Why Music Causes Memories

Music, at its essence, is what gives us memories. And the longer a song has existed in our lives, the more Memories we have of it.
— Stevie Wonder

This ability of music to bring up clear and emotional memories is a phenomenon well-known to medical doctors and brain researchers. Music can trigger intense recollections from the past. It can trigger our senses, even such senses as taste and smell. It can also provoke strong emotions and memories from early life experiences. But why?

"Music can take you back in time, as well as act like a jolt of electricity that can fire up your brain and get it going," says Andrew Budson, chief of cognitive and behavioral neurology at Veterans Affairs Boston Healthcare System. "We all have the familiar experience of going back to our hometown, visiting our high school, and feeling the memories come flooding back. Music provides an auditory and emotional setting that allows us to retrieve all those memories."

The Different Types of Memory

  • When we perform music, we use "procedural" memory.  This is a type of long-term "implicit" memory, which is the unconscious ability to remember a habit or routine we can do every day without thinking about it, such as riding a bike or brushing our teeth.

  • Episodic memory is a type of long-term "explicit" memory, which is a conscious recollection and is what your brain uses to remember — for example, items on your shopping list.  

Both implicit and explicit are types of long-term memory — procedural memory is unconscious and effortless.  Episodic memory requires conscious work to remember.

In healthy brains, episodic memory allows you to be transported back in time to a specific event or time when you listen to a piece of music. Episodic memory originates in the brain's hippocampus region, which "is the first to go" when dementia hits.

While the ability to sing or make music is procedural memory, meaning you don't have to deliberately think about what you're doing.  Research has shown that Alzheimer's attacks the hippocampus first, explaining why procedural memory still enables dementia patients to remember lyrics and perform - it's an entirely different memory system.

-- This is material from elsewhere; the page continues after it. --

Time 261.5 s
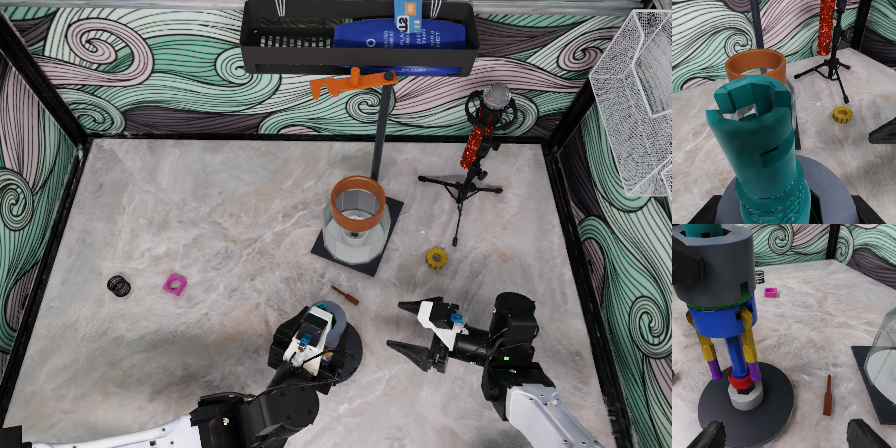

Patients with Alzheimer's can still experience the music "time travel" episodic memory phenomenon even after the disease has attacked their hippocampus; as long as those episodic memories are more than two years old and have been 'consolidated, they can be accessed even though the hippocampus has been destroyed.

And this is why people with Alzheimer's can recall stuff from their childhood but not remember what they had for lunch or whom they saw yesterday. 

 A well-known recent example has been that of legendary singer Tony Bennett, 96, who, in the throes of Alzheimer's, could still flawlessly perform his classic hits. That is awesome!

We know there is power in music, but today's research shows how powerful it is. We don't just hear a song once, we encode that memory, and deeply encoded music can unlock memories. Just another reason to study and play music!!